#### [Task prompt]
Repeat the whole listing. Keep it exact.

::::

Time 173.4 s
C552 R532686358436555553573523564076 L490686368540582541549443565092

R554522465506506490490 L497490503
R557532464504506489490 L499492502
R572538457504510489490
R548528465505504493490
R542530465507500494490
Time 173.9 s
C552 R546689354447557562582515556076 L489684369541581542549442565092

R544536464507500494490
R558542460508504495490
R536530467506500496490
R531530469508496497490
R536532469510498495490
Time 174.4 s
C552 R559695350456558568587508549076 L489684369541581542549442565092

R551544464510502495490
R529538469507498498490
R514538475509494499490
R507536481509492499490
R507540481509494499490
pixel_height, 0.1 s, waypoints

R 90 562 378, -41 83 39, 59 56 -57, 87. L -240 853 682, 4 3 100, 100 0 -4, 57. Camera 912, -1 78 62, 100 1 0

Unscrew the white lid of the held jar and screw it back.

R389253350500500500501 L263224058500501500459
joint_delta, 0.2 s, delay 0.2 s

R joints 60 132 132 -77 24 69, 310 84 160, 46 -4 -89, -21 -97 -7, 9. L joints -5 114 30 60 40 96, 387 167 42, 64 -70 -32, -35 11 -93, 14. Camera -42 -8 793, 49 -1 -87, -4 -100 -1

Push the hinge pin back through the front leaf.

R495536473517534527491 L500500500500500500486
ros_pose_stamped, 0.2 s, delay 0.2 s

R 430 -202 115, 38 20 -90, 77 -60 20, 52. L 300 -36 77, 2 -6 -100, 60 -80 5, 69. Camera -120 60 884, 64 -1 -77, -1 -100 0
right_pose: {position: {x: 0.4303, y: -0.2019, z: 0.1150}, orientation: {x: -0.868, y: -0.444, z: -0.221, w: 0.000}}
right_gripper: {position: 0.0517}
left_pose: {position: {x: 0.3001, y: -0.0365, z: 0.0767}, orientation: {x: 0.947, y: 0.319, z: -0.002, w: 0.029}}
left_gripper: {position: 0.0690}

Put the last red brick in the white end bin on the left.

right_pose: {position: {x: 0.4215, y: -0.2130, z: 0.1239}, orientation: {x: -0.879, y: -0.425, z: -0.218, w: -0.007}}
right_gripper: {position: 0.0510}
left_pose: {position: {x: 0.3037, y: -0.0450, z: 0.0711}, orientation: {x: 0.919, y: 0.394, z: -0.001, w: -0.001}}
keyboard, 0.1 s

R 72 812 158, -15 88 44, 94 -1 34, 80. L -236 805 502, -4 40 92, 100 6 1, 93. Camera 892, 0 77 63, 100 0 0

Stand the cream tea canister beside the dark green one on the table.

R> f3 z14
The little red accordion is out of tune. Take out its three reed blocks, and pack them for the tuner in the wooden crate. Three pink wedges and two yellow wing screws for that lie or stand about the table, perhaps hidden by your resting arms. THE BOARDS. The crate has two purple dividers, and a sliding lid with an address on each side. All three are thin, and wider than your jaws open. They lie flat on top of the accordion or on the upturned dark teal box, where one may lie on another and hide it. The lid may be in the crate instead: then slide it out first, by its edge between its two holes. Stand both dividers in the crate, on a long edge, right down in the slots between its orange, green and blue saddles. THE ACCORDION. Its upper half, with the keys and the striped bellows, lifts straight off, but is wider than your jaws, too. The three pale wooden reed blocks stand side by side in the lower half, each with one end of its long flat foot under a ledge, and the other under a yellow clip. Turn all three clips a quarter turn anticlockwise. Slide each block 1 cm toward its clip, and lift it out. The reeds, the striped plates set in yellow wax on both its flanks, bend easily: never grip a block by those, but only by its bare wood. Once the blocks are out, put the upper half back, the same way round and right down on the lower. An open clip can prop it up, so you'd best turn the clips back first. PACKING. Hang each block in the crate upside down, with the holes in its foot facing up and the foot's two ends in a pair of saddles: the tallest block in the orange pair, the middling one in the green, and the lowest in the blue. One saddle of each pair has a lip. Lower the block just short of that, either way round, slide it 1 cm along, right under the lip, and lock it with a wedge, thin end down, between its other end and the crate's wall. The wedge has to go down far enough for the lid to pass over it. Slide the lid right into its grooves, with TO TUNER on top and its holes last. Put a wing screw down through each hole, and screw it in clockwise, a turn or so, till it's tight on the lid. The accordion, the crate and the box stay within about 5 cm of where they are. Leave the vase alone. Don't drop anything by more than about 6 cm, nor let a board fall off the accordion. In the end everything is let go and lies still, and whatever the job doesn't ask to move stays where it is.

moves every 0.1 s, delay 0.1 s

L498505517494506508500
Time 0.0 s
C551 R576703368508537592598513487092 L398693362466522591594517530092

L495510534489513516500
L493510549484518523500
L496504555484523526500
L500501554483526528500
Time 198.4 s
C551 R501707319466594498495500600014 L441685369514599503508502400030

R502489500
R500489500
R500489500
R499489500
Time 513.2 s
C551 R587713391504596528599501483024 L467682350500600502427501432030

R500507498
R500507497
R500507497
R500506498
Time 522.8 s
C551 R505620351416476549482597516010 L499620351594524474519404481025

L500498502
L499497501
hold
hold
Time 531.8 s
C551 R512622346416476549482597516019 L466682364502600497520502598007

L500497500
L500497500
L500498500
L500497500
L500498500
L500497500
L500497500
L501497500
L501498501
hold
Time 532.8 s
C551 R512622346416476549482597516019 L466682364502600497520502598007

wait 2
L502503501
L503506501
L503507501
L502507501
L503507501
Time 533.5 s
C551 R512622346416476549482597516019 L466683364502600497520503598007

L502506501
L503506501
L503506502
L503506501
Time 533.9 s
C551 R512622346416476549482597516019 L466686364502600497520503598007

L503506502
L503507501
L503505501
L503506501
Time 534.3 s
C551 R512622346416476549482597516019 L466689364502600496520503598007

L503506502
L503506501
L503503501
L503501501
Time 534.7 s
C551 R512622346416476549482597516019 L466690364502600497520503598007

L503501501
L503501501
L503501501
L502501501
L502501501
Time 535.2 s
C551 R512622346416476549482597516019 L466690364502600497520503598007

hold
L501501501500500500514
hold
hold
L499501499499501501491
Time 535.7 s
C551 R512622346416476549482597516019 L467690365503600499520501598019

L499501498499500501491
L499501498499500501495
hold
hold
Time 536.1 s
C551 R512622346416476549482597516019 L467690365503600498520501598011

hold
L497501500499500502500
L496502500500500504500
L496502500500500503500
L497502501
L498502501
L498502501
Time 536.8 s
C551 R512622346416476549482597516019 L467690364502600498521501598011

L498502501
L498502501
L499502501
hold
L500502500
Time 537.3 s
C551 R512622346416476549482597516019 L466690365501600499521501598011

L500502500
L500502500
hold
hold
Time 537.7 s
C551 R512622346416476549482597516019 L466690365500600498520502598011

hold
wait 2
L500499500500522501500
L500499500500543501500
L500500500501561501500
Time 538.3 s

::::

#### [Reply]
Time 173.4 s
C552 R532686358436555553573523564076 L490686368540582541549443565092

R554522465506506490490 L497490503
R557532464504506489490 L499492502
R572538457504510489490
R548528465505504493490
R542530465507500494490
Time 173.9 s
C552 R546689354447557562582515556076 L489684369541581542549442565092

R544536464507500494490
R558542460508504495490
R536530467506500496490
R531530469508496497490
R536532469510498495490
Time 174.4 s
C552 R559695350456558568587508549076 L489684369541581542549442565092

R551544464510502495490
R529538469507498498490
R514538475509494499490
R507536481509492499490
R507540481509494499490
pixel_height, 0.1 s, waypoints

R 90 562 378, -41 83 39, 59 56 -57, 87. L -240 853 682, 4 3 100, 100 0 -4, 57. Camera 912, -1 78 62, 100 1 0

Unscrew the white lid of the held jar and screw it back.

R389253350500500500501 L263224058500501500459
joint_delta, 0.2 s, delay 0.2 s

R joints 60 132 132 -77 24 69, 310 84 160, 46 -4 -89, -21 -97 -7, 9. L joints -5 114 30 60 40 96, 387 167 42, 64 -70 -32, -35 11 -93, 14. Camera -42 -8 793, 49 -1 -87, -4 -100 -1

Push the hinge pin back through the front leaf.

R495536473517534527491 L500500500500500500486
ros_pose_stamped, 0.2 s, delay 0.2 s

R 430 -202 115, 38 20 -90, 77 -60 20, 52. L 300 -36 77, 2 -6 -100, 60 -80 5, 69. Camera -120 60 884, 64 -1 -77, -1 -100 0
right_pose: {position: {x: 0.4303, y: -0.2019, z: 0.1150}, orientation: {x: -0.868, y: -0.444, z: -0.221, w: 0.000}}
right_gripper: {position: 0.0517}
left_pose: {position: {x: 0.3001, y: -0.0365, z: 0.0767}, orientation: {x: 0.947, y: 0.319, z: -0.002, w: 0.029}}
left_gripper: {position: 0.0690}

Put the last red brick in the white end bin on the left.

right_pose: {position: {x: 0.4215, y: -0.2130, z: 0.1239}, orientation: {x: -0.879, y: -0.425, z: -0.218, w: -0.007}}
right_gripper: {position: 0.0510}
left_pose: {position: {x: 0.3037, y: -0.0450, z: 0.0711}, orientation: {x: 0.919, y: 0.394, z: -0.001, w: -0.001}}
keyboard, 0.1 s

R 72 812 158, -15 88 44, 94 -1 34, 80. L -236 805 502, -4 40 92, 100 6 1, 93. Camera 892, 0 77 63, 100 0 0

Stand the cream tea canister beside the dark green one on the table.

R> f3 z14
The little red accordion is out of tune. Take out its three reed blocks, and pack them for the tuner in the wooden crate. Three pink wedges and two yellow wing screws for that lie or stand about the table, perhaps hidden by your resting arms. THE BOARDS. The crate has two purple dividers, and a sliding lid with an address on each side. All three are thin, and wider than your jaws open. They lie flat on top of the accordion or on the upturned dark teal box, where one may lie on another and hide it. The lid may be in the crate instead: then slide it out first, by its edge between its two holes. Stand both dividers in the crate, on a long edge, right down in the slots between its orange, green and blue saddles. THE ACCORDION. Its upper half, with the keys and the striped bellows, lifts straight off, but is wider than your jaws, too. The three pale wooden reed blocks stand side by side in the lower half, each with one end of its long flat foot under a ledge, and the other under a yellow clip. Turn all three clips a quarter turn anticlockwise. Slide each block 1 cm toward its clip, and lift it out. The reeds, the striped plates set in yellow wax on both its flanks, bend easily: never grip a block by those, but only by its bare wood. Once the blocks are out, put the upper half back, the same way round and right down on the lower. An open clip can prop it up, so you'd best turn the clips back first. PACKING. Hang each block in the crate upside down, with the holes in its foot facing up and the foot's two ends in a pair of saddles: the tallest block in the orange pair, the middling one in the green, and the lowest in the blue. One saddle of each pair has a lip. Lower the block just short of that, either way round, slide it 1 cm along, right under the lip, and lock it with a wedge, thin end down, between its other end and the crate's wall. The wedge has to go down far enough for the lid to pass over it. Slide the lid right into its grooves, with TO TUNER on top and its holes last. Put a wing screw down through each hole, and screw it in clockwise, a turn or so, till it's tight on the lid. The accordion, the crate and the box stay within about 5 cm of where they are. Leave the vase alone. Don't drop anything by more than about 6 cm, nor let a board fall off the accordion. In the end everything is let go and lies still, and whatever the job doesn't ask to move stays where it is.

moves every 0.1 s, delay 0.1 s

L498505517494506508500
Time 0.0 s
C551 R576703368508537592598513487092 L398693362466522591594517530092

L495510534489513516500
L493510549484518523500
L496504555484523526500
L500501554483526528500
Time 198.4 s
C551 R501707319466594498495500600014 L441685369514599503508502400030

R502489500
R500489500
R500489500
R499489500
Time 513.2 s
C551 R587713391504596528599501483024 L467682350500600502427501432030

R500507498
R500507497
R500507497
R500506498
Time 522.8 s
C551 R505620351416476549482597516010 L499620351594524474519404481025

L500498502
L499497501
hold
hold
Time 531.8 s
C551 R512622346416476549482597516019 L466682364502600497520502598007

L500497500
L500497500
L500498500
L500497500
L500498500
L500497500
L500497500
L501497500
L501498501
hold
Time 532.8 s
C551 R512622346416476549482597516019 L466682364502600497520502598007

wait 2
L502503501
L503506501
L503507501
L502507501
L503507501
Time 533.5 s
C551 R512622346416476549482597516019 L466683364502600497520503598007

L502506501
L503506501
L503506502
L503506501
Time 533.9 s
C551 R512622346416476549482597516019 L466686364502600497520503598007

L503506502
L503507501
L503505501
L503506501
Time 534.3 s
C551 R512622346416476549482597516019 L466689364502600496520503598007

L503506502
L503506501
L503503501
L503501501
Time 534.7 s
C551 R512622346416476549482597516019 L466690364502600497520503598007

L503501501
L503501501
L503501501
L502501501
L502501501
Time 535.2 s
C551 R512622346416476549482597516019 L466690364502600497520503598007

hold
L501501501500500500514
hold
hold
L499501499499501501491
Time 535.7 s
C551 R512622346416476549482597516019 L467690365503600499520501598019

L499501498499500501491
L499501498499500501495
hold
hold
Time 536.1 s
C551 R512622346416476549482597516019 L467690365503600498520501598011

hold
L497501500499500502500
L496502500500500504500
L496502500500500503500
L497502501
L498502501
L498502501
Time 536.8 s
C551 R512622346416476549482597516019 L467690364502600498521501598011

L498502501
L498502501
L499502501
hold
L500502500
Time 537.3 s
C551 R512622346416476549482597516019 L466690365501600499521501598011

L500502500
L500502500
hold
hold
Time 537.7 s
C551 R512622346416476549482597516019 L466690365500600498520502598011

hold
wait 2
L500499500500522501500
L500499500500543501500
L500500500501561501500
Time 538.3 s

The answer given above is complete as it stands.